Torna al paragrafo 11.4.2
• Esercizi strutturali
Rientrano in questa categoria anzitutto i pattern drills dell'approccio strutturalista, ma
anche altre forme di esercizi elaborate in ambito comunciativo.
I pattern drills constano di una batteria di stimoli seguiti da uno spazio vuoto in cui
l'allievo deve fornire la risposta, che viene poi confermata o corretta; bstano una decina
di item per fissare, di solito, una struttura minima, su cui si può tornare più girni di
seguito finchè non sia pienamente fissata.
Le versioni più comunicative degli esercizi strutturali evitano di concentrare l’attenzione
su elementi morfosintattici o su paradigmi lessicali e includono invece atti comunicativi,
spesso inseriti in microsituazioni: ad esempio, se si chiede agli studenti di mettersi in
fila dal più giovane al più vecchio, ciascuno dovrà dire più volte la propria data di
nascita e comprendere quella di tutti gli altri, fissando in tal modo i numeri, i mesi, le
date.
Gli esercizi strutturali, ripetitivi, spesso monotoni, privi di valenza comunicativa,
risultano fortemente demotivanti e vanno usati con parsimonia.
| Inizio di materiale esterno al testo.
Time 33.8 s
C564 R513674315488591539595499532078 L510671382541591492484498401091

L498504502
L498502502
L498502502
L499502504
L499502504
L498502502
• Tecniche di manipolazione
Sono tutte quelle attività che si aprono con la consegna "Volgere al..." oppure
"Sostituire la forma ... con ...", e così via. Sono attività caratterizzate dal fatto di operare
al livello delle strutture di superficie e al di fuori di uno scopo comunicativo: la lingua
viene vista solo in quanto forma, indipendentemente dalla sua valenza pragmatica e
dalla componente socio-culturale.
Queste tecniche operano di solito sull'aspetto morfosintattico e sono molto precise
nell'individuare un aspetto grammaticale e nel focalizzare l'attenzione dell'allievo su
quello specifico punto.
Si tratta di attività ripetitive, spesso monotone, prive di valenza comunicativa, e risultano
fortemente demotivanti e vanno usati con parsimonia.
Torna al paragrafo 11.4.2
Il meccanismo di base è quello che mira a creare dei campi semantici completi, perché
l’immagazzinamento mnemonico del lessico avviene per sistemi e non per elementi isolati.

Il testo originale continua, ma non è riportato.